For exact semantics, see src/relais/steps/*.py and the tests in tests/steps/.

Extension Guide: Adding a New Step

  1. Choose processor type
  • If processing is per-item without global state, subclass StatelessStreamProcessor and implement _process_item(item).
  • If you need all input to compute outputs (e.g., global aggregation), subclass StatefulStreamProcessor and implement _process_items(items).
  1. Implement the Step
  • Create class MyStep(Step[T, U]) with _build_processor(self, input_stream, output_stream) returning your processor.
  • Prefer pure functions, no shared global state.
  1. Handle indices and outputs
  • Preserve Index when emitting single outputs.
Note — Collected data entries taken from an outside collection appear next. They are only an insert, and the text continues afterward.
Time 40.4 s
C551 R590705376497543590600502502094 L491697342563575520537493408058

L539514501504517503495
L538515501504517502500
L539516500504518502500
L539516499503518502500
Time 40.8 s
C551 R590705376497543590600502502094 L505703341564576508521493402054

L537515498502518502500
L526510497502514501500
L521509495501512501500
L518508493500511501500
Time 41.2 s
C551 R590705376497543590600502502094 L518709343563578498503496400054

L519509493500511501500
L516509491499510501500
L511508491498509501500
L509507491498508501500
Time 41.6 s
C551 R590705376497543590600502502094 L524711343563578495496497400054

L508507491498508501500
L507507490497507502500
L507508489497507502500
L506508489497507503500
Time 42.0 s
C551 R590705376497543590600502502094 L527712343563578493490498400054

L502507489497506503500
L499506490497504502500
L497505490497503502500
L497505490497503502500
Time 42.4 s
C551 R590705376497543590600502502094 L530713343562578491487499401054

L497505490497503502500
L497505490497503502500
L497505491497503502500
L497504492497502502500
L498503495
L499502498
For multi-outputs per input (flat-map patterns), use item.index.with_sub_index(k) to create deterministic order when collecting.
  1. Respect cancellation and backpressure
  • Wrap item work with async with output_stream.cancellation_scope(): (already done by StatelessStreamProcessor._safe_process_item).
  • Avoid blocking calls; await I/O; bound concurrency with BlockingTaskLimiter if you spawn tasks yourself.
  1. Surface errors correctly
  • Raise exceptions; the processor wrappers convert them to PipelineError and route via StreamErrorEvent according to policy.
  • For known error contexts, populate PipelineError(step_name=self.__class__.__name__, item_index=item.index).
  1. Tests
  • Mirror examples in tests/ and verify: success path, error policy behavior, cancellation, performance characteristics for large inputs.
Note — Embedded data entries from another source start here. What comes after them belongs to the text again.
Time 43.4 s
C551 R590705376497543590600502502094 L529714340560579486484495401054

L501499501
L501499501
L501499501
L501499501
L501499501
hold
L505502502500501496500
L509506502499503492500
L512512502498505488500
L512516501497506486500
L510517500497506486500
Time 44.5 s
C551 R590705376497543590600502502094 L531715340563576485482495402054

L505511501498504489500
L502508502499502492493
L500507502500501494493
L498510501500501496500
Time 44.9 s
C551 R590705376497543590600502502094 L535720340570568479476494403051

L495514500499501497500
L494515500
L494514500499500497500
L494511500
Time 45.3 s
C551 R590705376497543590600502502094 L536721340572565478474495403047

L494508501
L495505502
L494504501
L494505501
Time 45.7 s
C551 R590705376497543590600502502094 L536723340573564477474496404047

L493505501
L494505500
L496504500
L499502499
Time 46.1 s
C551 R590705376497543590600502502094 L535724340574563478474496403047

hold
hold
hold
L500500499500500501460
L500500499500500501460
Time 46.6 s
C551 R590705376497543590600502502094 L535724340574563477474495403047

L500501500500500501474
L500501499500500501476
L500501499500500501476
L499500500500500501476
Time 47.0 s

Error Policies in Practice

  • Fail fast (default): first failure cancels the chain; collect()/stream() raises PipelineError.
  • Ignore: errors are dropped; successful results continue to flow.
  • Collect: errors are yielded/returned interleaved with successful results; callers separate data from errors.

Performance Notes

  • Best for I/O-bound workloads with 10²–10⁵ items.
  • Memory is bounded by stream queue sizes and any state accumulated by stateful steps.
  • Unordered modes (Take, Skip) enable early termination and lower memory use.
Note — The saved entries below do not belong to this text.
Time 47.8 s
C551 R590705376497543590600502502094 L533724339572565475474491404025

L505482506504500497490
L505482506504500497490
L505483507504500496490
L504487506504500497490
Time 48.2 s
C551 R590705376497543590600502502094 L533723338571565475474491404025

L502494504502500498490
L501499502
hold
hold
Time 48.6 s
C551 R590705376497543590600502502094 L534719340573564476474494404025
Public API Surface (__init__.py)

Top-level imports for end users:

  • Pipeline, ErrorPolicy, PipelineError
  • Steps: Map, Filter, FlatMap, Reduce, Batch, GroupBy, Distinct, Sort, Take, Skip, AsyncIteratorStep

Cross-References

  • Examples (examples/): end-to-end usage, streaming patterns, LLM evaluation.
  • Tests (tests/):
    • Concurrency and streaming: test_concurrency.py, test_streaming_patterns.py
    • Error handling & policies: test_error_handling.py, test_advanced_error_propagation.py
    • Steps behavior: tests/steps/*
    • Directional cancellation: test_directional_cancellation.py
    • Memory and performance: test_memory_efficiency.py, test_performance.py
    • Reader/writer semantics: test_stream_reader_writer.py

Troubleshooting

  • Hanging or slow: check for blocking code in steps; ensure async I/O is awaited; reduce max_concurrent_tasks if needed.
  • Unexpected ordering: collecting with ErrorPolicy.COLLECT preserves event order by Index; stream() yields in completion order.
  • Early stop not working: ensure the terminating step completes its output stream; confirm processors check is_completed()/use CancellationScope.
  • Out-of-memory: prefer unordered Take/Skip, avoid stateful steps on huge inputs, and keep queue sizes bounded.

For deeper details, see module docstrings and inline comments in src/relais/ and open the corresponding tests to validate assumptions.